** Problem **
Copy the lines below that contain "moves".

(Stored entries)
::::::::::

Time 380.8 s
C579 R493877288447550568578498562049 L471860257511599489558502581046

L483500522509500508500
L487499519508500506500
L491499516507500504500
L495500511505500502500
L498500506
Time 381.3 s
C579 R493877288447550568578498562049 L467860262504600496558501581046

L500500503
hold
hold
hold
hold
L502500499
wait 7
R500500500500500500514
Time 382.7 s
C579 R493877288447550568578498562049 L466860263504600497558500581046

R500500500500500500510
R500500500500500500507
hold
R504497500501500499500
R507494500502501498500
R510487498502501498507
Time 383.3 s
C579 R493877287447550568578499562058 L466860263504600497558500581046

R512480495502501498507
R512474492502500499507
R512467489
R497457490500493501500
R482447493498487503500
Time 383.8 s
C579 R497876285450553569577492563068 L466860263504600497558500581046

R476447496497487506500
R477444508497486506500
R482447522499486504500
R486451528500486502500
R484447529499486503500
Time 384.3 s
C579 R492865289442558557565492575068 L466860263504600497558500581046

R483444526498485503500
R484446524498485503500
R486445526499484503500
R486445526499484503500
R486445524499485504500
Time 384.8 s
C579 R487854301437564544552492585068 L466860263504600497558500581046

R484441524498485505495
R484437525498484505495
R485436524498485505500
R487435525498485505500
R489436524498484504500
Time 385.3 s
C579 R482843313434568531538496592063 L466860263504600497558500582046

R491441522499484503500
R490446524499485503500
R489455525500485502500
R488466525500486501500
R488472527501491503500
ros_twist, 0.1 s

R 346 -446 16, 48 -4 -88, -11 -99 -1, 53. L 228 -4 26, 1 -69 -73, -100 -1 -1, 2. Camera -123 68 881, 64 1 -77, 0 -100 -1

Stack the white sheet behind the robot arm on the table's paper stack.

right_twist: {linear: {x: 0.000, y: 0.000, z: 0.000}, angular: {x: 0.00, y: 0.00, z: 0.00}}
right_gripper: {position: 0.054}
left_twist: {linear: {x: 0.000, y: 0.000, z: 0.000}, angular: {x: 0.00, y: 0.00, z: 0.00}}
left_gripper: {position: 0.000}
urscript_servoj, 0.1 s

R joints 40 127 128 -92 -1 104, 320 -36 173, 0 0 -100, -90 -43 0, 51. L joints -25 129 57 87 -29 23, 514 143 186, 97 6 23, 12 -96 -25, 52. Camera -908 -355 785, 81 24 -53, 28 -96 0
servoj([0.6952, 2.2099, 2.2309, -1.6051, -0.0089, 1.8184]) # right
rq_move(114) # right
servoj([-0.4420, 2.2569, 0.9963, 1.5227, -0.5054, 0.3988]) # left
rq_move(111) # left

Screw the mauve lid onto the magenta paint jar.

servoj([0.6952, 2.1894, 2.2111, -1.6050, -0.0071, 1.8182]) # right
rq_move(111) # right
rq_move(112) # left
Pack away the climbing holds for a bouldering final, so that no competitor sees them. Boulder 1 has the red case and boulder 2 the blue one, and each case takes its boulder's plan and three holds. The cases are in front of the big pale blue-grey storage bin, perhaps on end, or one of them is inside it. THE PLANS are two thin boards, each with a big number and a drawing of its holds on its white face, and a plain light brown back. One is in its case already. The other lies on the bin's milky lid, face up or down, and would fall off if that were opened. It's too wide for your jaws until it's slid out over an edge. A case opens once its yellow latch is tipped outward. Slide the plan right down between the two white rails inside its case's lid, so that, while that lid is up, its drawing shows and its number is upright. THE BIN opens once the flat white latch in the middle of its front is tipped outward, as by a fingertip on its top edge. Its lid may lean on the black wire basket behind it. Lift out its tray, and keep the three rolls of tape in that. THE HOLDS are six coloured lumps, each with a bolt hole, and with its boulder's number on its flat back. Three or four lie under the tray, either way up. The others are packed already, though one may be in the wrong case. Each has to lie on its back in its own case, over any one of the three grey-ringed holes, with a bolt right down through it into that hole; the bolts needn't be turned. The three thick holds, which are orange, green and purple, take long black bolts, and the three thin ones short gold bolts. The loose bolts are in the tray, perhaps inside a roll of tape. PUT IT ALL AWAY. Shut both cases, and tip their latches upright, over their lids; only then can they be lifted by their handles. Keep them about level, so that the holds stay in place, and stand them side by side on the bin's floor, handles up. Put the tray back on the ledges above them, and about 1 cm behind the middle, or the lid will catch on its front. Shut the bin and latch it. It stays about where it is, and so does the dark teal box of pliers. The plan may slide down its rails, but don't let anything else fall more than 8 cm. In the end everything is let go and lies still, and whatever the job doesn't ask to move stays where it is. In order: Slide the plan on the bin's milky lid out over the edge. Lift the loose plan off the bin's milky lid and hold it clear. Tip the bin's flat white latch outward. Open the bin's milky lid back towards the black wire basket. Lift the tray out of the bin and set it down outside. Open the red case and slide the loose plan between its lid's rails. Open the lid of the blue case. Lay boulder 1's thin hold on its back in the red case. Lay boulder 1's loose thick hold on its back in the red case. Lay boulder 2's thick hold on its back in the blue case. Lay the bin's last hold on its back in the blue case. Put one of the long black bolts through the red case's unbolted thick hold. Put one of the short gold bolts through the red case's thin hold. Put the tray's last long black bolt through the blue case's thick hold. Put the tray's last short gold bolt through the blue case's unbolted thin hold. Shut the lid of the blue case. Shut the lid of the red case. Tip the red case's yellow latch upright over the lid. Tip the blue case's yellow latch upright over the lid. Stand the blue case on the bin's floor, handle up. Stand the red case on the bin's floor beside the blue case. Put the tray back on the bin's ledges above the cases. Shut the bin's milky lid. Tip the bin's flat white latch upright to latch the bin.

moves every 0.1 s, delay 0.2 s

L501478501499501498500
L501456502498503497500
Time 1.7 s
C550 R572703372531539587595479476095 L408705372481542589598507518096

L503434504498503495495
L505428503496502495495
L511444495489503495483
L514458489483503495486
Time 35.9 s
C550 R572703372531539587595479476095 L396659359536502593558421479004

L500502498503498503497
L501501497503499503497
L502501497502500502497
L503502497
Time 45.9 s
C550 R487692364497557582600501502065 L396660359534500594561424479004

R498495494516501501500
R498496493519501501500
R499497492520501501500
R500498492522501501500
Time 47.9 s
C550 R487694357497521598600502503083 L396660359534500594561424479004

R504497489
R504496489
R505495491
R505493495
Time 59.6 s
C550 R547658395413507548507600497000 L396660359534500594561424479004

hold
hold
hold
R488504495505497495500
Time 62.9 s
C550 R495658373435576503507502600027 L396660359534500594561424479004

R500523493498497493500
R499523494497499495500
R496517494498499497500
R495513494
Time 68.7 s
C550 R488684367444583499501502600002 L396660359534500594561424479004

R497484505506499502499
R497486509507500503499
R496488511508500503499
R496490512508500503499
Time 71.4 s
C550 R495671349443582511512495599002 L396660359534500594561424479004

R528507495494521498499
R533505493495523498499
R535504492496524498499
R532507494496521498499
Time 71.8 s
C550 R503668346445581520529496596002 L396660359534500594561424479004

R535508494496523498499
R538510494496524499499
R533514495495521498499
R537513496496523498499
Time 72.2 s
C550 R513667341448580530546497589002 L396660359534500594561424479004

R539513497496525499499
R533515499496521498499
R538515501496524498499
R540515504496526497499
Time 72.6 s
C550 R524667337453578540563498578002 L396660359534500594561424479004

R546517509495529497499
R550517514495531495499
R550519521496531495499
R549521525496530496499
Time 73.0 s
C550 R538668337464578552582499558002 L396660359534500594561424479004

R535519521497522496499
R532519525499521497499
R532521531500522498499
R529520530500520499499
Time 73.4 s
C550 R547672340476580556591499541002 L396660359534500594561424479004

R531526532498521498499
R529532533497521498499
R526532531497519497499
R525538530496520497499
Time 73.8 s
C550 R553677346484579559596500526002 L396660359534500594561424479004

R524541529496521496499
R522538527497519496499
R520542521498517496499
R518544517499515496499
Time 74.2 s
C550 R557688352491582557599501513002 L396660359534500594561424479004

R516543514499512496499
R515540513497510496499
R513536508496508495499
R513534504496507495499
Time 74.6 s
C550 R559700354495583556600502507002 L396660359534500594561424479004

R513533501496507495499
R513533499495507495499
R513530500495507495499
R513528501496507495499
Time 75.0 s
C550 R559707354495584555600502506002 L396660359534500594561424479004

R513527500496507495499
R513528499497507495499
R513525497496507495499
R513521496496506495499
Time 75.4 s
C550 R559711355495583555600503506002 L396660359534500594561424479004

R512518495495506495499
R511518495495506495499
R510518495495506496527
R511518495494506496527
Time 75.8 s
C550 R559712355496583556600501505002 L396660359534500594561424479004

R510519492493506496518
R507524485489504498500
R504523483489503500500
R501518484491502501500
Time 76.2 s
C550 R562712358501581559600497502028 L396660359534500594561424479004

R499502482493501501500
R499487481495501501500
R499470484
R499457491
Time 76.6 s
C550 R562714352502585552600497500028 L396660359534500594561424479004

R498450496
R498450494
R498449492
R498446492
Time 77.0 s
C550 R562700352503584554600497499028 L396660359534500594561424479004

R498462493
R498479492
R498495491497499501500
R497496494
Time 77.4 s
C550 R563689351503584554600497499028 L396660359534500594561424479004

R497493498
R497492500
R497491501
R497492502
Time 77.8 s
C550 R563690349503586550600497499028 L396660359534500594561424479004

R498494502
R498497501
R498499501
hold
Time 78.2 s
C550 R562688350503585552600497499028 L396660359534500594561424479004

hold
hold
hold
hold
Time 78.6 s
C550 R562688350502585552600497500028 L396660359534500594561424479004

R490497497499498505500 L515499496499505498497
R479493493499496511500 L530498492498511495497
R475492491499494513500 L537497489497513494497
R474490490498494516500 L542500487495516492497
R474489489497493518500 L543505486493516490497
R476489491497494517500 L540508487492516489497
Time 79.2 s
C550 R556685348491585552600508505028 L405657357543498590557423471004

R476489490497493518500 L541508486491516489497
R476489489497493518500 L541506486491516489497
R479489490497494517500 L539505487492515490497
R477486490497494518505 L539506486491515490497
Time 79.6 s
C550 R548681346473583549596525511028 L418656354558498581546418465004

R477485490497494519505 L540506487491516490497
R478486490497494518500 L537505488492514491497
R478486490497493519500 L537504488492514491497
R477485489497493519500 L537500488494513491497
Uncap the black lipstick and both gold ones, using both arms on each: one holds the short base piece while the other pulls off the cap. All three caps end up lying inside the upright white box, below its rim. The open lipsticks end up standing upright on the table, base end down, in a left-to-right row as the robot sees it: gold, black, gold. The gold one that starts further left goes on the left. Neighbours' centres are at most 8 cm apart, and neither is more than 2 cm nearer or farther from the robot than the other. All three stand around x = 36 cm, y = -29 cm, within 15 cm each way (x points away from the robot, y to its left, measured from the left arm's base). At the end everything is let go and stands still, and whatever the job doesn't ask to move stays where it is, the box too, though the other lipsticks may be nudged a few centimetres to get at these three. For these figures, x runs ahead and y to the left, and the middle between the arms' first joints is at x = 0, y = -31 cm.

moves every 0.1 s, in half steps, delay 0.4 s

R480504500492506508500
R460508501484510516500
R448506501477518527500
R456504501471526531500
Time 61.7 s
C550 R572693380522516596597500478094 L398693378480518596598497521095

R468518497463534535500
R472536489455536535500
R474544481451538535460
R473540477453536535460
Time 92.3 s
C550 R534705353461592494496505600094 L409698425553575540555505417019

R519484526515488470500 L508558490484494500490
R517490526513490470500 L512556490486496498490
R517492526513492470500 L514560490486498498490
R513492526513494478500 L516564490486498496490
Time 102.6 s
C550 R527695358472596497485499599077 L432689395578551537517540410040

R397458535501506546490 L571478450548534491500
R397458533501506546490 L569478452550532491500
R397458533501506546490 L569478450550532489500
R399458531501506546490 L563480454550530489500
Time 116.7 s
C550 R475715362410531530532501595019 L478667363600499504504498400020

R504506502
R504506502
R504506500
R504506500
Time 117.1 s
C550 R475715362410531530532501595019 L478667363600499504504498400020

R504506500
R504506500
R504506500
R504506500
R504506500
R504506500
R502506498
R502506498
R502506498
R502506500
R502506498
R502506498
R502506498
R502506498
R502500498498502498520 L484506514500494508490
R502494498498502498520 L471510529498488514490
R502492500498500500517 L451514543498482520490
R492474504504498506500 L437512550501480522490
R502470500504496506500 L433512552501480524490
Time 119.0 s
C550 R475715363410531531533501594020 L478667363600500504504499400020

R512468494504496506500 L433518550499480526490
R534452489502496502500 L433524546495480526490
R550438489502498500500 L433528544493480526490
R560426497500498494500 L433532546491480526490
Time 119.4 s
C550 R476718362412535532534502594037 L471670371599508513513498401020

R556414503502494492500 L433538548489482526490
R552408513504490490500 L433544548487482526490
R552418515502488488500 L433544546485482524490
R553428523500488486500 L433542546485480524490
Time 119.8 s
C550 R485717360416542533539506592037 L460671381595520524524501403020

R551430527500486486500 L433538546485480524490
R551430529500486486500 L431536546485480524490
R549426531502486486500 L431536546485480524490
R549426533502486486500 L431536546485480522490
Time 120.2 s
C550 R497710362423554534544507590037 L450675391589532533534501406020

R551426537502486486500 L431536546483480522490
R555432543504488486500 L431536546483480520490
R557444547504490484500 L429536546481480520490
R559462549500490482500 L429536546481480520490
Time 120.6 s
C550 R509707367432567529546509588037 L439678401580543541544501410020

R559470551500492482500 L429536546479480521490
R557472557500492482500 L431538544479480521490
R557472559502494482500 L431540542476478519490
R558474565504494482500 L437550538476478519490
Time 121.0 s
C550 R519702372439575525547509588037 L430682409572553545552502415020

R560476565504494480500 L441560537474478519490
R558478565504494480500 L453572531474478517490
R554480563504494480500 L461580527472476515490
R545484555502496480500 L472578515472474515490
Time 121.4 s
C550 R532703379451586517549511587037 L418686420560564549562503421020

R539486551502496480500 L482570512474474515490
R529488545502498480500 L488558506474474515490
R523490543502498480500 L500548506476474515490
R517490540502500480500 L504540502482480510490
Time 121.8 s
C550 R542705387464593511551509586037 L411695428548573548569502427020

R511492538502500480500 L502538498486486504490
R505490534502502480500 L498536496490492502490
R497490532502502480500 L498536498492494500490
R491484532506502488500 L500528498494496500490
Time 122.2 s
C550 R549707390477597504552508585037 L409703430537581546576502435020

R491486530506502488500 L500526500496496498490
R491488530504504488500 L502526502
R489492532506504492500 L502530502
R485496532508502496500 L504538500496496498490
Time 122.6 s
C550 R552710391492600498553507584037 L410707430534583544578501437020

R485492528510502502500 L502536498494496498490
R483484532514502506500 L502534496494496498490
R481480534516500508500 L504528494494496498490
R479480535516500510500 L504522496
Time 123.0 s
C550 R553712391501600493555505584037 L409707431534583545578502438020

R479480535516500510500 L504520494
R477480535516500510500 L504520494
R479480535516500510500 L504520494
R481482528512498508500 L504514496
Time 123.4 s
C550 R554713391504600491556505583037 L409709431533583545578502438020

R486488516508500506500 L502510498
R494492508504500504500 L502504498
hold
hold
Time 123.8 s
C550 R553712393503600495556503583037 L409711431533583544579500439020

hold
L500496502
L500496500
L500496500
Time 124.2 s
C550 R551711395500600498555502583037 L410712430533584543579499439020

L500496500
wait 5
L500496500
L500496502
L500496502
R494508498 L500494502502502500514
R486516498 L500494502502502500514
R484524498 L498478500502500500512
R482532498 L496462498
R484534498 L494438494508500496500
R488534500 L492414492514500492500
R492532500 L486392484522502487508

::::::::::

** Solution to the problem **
moves every 0.1 s, delay 0.2 s
moves every 0.1 s, in half steps, delay 0.4 s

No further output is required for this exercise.